I will, once again, apologize if I came across as being antagonistic in that last post. I have nothing against you, zmario, except goodwill. I have to leave for work soon, anyways. I have enjoyed debating with you.
pal added 5 Minutes and 23 Seconds later...
Since that last post has been deleted, I will post it again.
Are you kidding me? You randomly chose the year 1998 and you harped for the past 40 pages, that Sachin hadn't won MOMs in Indian wins since that year.
Actually I'm more concerned about the fact that Tendulkar has not received a man of the match award for TEN YEARS, which equates to 1998.
And then I come in and use your favoured statistic and your time scale and you turn around and ask me where the year 1998 came from? This is ridiculous. If this is the quality of your debating skills, I have had enough.

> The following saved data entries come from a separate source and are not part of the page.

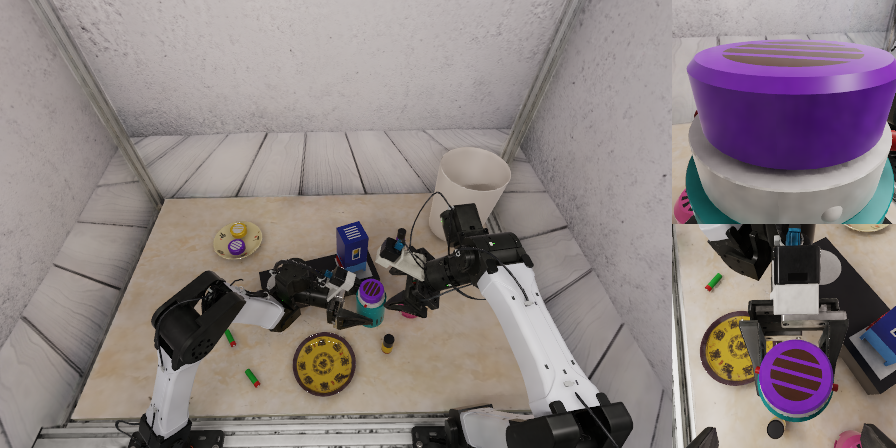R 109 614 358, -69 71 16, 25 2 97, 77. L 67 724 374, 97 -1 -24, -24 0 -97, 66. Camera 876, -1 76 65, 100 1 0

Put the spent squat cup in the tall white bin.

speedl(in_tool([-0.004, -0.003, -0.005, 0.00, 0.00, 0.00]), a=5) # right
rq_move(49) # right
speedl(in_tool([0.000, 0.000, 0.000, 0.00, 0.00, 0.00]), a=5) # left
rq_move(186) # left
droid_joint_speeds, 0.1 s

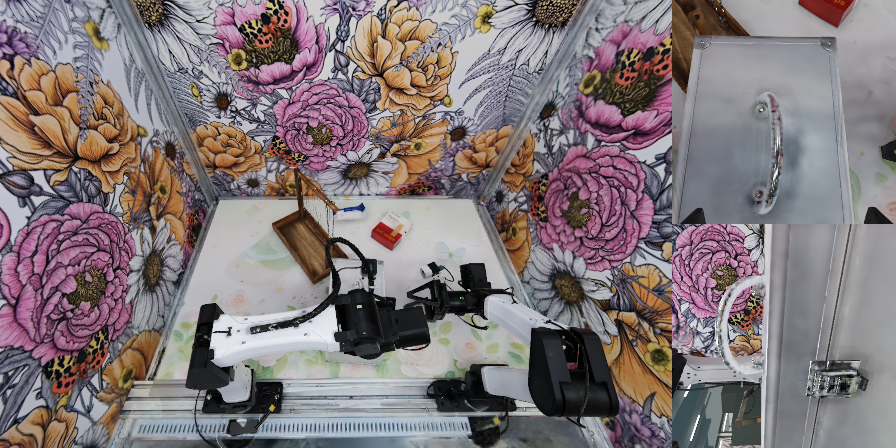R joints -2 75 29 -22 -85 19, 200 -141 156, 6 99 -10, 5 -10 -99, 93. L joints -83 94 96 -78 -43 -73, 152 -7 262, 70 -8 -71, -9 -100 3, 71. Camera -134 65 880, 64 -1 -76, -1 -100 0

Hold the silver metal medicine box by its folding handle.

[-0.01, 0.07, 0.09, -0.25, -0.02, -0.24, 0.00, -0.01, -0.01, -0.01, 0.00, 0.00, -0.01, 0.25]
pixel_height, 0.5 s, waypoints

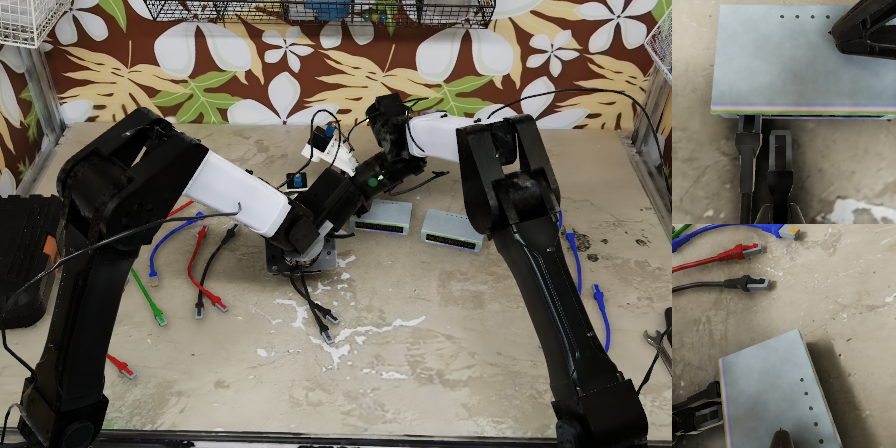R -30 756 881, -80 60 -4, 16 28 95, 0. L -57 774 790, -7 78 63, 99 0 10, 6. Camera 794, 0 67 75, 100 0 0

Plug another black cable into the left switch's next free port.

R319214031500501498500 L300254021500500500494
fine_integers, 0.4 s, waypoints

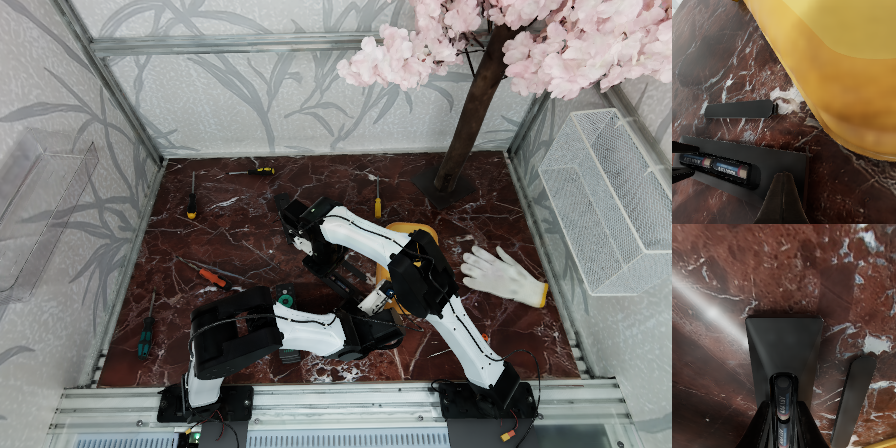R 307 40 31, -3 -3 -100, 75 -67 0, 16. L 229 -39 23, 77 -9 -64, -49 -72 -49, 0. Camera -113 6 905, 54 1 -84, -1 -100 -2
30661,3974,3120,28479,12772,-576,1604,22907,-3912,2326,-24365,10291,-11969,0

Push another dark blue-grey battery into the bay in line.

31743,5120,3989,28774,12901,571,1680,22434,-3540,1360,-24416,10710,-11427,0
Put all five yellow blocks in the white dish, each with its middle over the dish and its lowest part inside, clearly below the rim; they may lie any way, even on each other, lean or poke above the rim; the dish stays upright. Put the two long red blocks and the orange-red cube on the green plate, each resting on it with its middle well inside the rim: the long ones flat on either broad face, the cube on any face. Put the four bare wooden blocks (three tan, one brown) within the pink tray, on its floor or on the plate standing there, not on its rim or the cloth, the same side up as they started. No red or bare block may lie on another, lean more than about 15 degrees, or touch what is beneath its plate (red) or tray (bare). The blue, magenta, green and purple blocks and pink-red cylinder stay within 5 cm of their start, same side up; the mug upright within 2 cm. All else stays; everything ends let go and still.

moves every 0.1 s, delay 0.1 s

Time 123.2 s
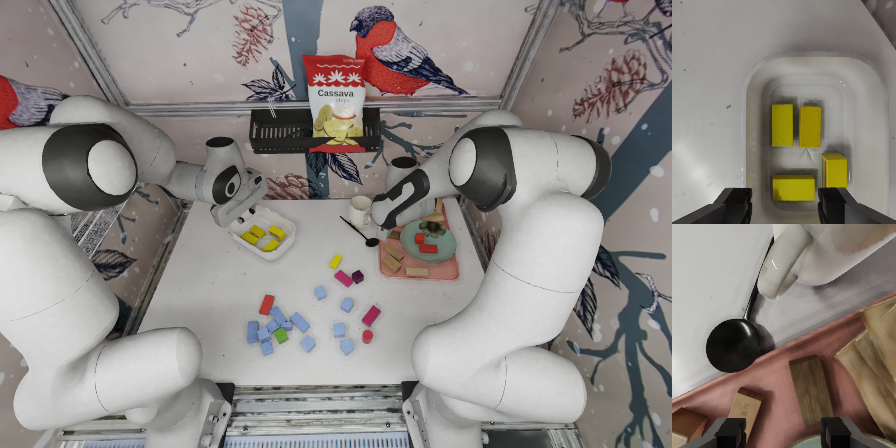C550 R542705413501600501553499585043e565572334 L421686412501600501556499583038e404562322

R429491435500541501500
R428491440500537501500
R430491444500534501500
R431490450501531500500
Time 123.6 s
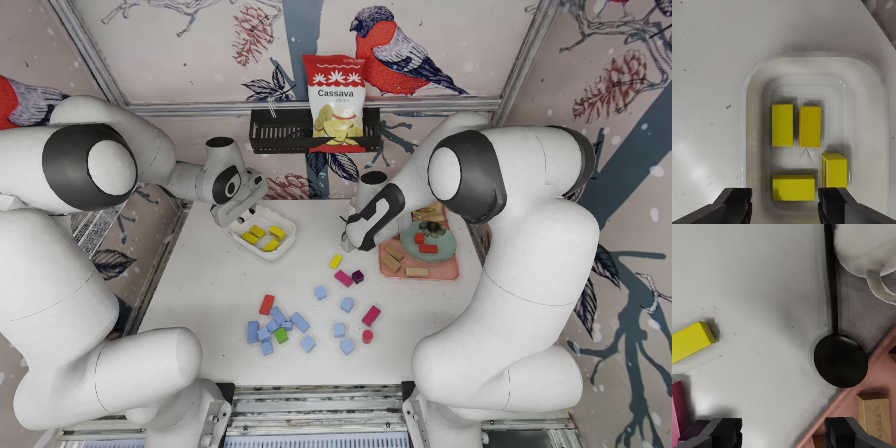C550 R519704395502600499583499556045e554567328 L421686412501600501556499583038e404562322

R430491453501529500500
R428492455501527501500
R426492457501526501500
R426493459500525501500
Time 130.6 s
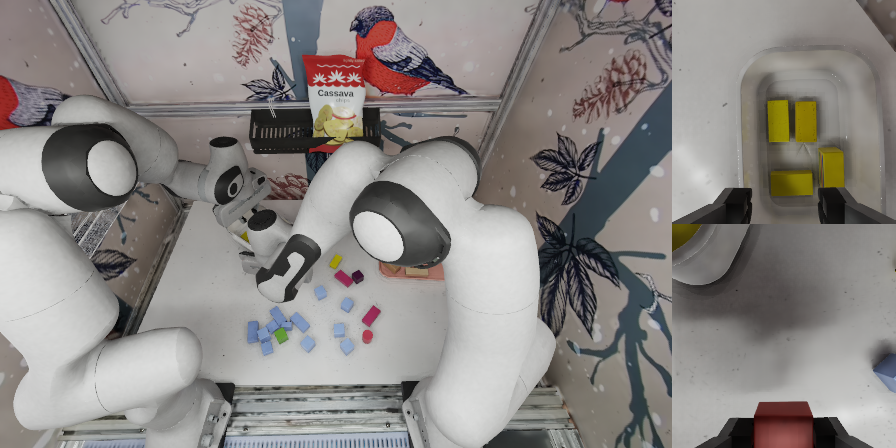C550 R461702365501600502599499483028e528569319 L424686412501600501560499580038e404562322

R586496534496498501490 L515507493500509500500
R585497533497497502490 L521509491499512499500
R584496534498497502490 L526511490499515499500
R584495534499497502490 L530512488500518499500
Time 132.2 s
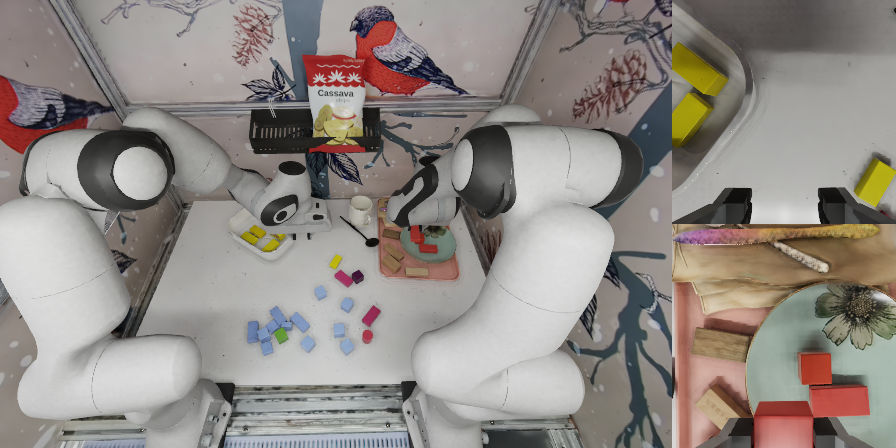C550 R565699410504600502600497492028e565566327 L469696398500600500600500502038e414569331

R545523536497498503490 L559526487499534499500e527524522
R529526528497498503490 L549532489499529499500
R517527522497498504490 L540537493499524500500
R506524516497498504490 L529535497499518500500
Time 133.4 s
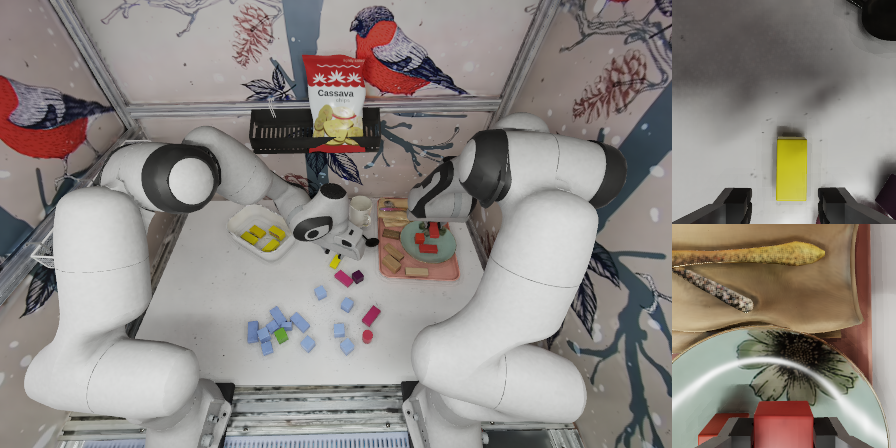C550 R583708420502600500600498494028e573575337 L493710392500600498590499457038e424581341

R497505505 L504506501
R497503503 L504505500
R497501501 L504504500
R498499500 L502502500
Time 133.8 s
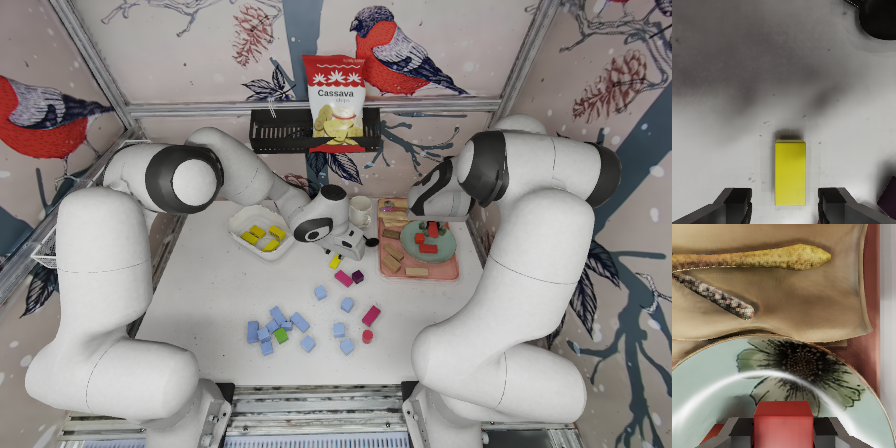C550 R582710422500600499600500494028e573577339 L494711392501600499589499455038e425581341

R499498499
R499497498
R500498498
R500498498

Once again, I do question your usage of 1998, and have asked for you to post the Statsguru pages for those statistics in your post before last. It is hilarious that you chose 1998 for Inzamam, instead of 2001 to 2005.
Especially since Inzamam averages 93.00 in Pakistan wins in that period, which is something you just can't refute (average of 93.00 in 4 years time... amazing?)
In every one of my responses, I have played by your silly games and used your silly statistics. You were the one who wanted to use the year 1998. You were the one who wanted to use that statistic about averages in wins. And using your own silly statistic, I showed that since the year (you ****ing chose), Sachin has averaged more in Indian wins than Inzamam in Pakistani wins, which, apparently, according to you, means he's a better batsman.
They aren't silly statistics They are true and factual statistics.
Why would you measure both batsmen at the same timescale? Amazing.
Sachin's best period was between 99 and 2003. Inzamam's was 01 to 05.
I said you could stop at 2004, because that was when Sachin first went down with his tennis elbow problem that still plagues him. If you want to include that, he still averages more than Inzamam from that point. What do you do in return? Not only do you take the luxury of choosing the year 1998, but you don't want to measure Inzamam on the same timescale, no, you ****ing squirrel around and you say that you want to measure Inzamam from 2001-2005, while you want to measure Sachin from 1998-2008. This is not the type of debate I want to engage in, not if you want to squirrel around and skip from point to point like a monkey.
Guess what - Inzamam averages from 1998 to 2008 in Pakistan wins 82.44, while Sachin averages 64.06. Either you do not know how to use Statsguru possibly, or you are lieing.
I will NOT chase down every statistic you speak of, because I honestly don't have the time. When engaging in a debate with my, I expect some honesty to the stats you post. Luckily, I had a good feeling you were wrong, and was correct.
What is my point? My point is that you cannot look at averages alone. You have to look at them with the number of runs over which those averages were attained. What you did was you added up the averages for Younis Khan and Saeed Anwar (68 and 66) and you completely ignored the fact that Dravid alone scored more than those two combined (more than 10,000 runs compared to their 9,000 runs combined. How is that statistically correct? Dravid scored more runs than both of those batsman and he averaged more than those batsmen (71) and yet you provided more statistical value to those two averages, incorrectly. That's my point.
WRONG. Younus has 2241 runs. Saeed has 2254 runs. Dravid has 3935 runs
While yes, they are both significantly lower, when added up, they do have more runs than Dravid
I believe 2241 + 2254 is greater than 3935.
That should throw that entire section of your post out
You've got to be kidding. I will not speak for Shravi. But, if that's what he 'understood', then he is incorrect. The winning % of a team says nothing about the batting ability of one particular player in those teams. Inzamam winning more matches, because of his team, does not mean he had more ability to win matches. That is absolutely incorrect logic. Matches are won by bowlers, who take 20 wickets, not batsmen. If I were to use your logic, then every single Australian batsman in the past decade trumps Inzamam, because of their matches won, especially Ponting.
Matches are NOT won by bowlers only. Your logic is COMPLETELY incorrect.
Example: Team A is bowled out for 180 by Team B
Team B scores only 90. Team A scores 160. Team B is bowled out for 125.
As you can see, batsmen win games, especially in this modern era of post-2000.
If this is the type of debating you want to engage in, I've had enough. I've done nothing but bend to your silly statistics, your silly logic, I've afforded you the luxury of choosing time intervals, years, and you have responded by squirreling around, ignoring relevant points, skipping points that render your arguments useless.
Since you've already decided to lie once, I'm afraid I cannot deal with any of your points anymore that are related to stats unless accompanied with a statsguru page.
It is completely ridiculous that you have decided to manipulate the true statistics into something completely false.
I believe you can handle Cricinfo's statsguru. You can use it, if you need it.
Shouldn't you be the one using it, seeing as you had to "make up" information?